During the Phanerozoic (~541–0 Ma), the redox state of the ocean has fluctuated both gradually and transiently. During the Cambrian, the ocean may have been depleted in oxygen. Around 400 million years ago, the ocean had been oxygenated following an increase in the atmospheric oxygen level (pO₂) associated with the emergence of vascular plants (Dahl et al., 2010). Since then, ocean anoxic events (OAEs), events of a temporal development of oxygen-poor water masses in the ocean, occurred repeatedly (e.g., Reershemius and Planavsky, 2021). OAEs would be caused by oceanic eutrophication owing to climate warmings associated with massive volcanisms. The enhanced chemical weathering of continents and the nutrient supply to the ocean would have increased the oceanic primary productivity, increasing the consumption of oxygen in the ocean by the organic matter decomposition (Ozaki et al., 2011). Records of carbon isotope excursions during the periods of the OAEs also indicate the fluctuations in the activity of marine ecosystems (e.g., Cramer and Jarvis, 2020).
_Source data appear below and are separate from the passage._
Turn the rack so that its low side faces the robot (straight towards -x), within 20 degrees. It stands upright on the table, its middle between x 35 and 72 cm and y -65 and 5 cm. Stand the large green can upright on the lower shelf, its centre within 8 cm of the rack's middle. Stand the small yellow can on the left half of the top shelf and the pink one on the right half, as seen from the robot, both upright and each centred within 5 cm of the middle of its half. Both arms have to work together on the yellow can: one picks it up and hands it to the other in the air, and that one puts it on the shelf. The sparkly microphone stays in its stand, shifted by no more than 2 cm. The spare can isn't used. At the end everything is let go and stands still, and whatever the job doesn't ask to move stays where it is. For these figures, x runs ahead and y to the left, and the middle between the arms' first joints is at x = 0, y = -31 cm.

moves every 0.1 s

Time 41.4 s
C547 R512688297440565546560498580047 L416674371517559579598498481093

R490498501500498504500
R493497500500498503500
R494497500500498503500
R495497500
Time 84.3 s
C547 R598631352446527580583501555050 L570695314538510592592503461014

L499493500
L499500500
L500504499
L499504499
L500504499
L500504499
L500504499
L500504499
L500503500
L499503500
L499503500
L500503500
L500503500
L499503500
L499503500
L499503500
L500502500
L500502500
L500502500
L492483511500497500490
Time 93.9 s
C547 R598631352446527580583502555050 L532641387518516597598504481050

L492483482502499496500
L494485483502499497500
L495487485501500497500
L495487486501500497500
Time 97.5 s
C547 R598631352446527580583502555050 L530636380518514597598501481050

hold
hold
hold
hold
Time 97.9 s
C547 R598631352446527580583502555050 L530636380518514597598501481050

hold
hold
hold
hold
For example, during many OAEs, such as Permian Triassic boundary OAE and Cretaceous OAEs, the biomarker of green sulfur bacteria is found in coastal sediments, which indicates that water masses with high hydrogen-sulfide content have reached the photic zone, which is called the photic zone euxinia (PZE) (e.g., Grice et al., 2005; Jenkyns, 2010). However, the responses of the biogeochemical cycle in the surface ocean to changes in global-mean temperature and pO₂ over the Phanerozoic time and differences of the conditions for the photic zone euxinic the responses in the coastal and open ocean regions remain ambiguous. In this study, we developed a coupled model of ocean biogeochemical and microbial ecosystem which considers biogeochemical reactions from oxic to anoxic marine environmental conditions. We systematically investigated the responses of the marine environment to changes in atmospheric pO₂ and global average surface temperature.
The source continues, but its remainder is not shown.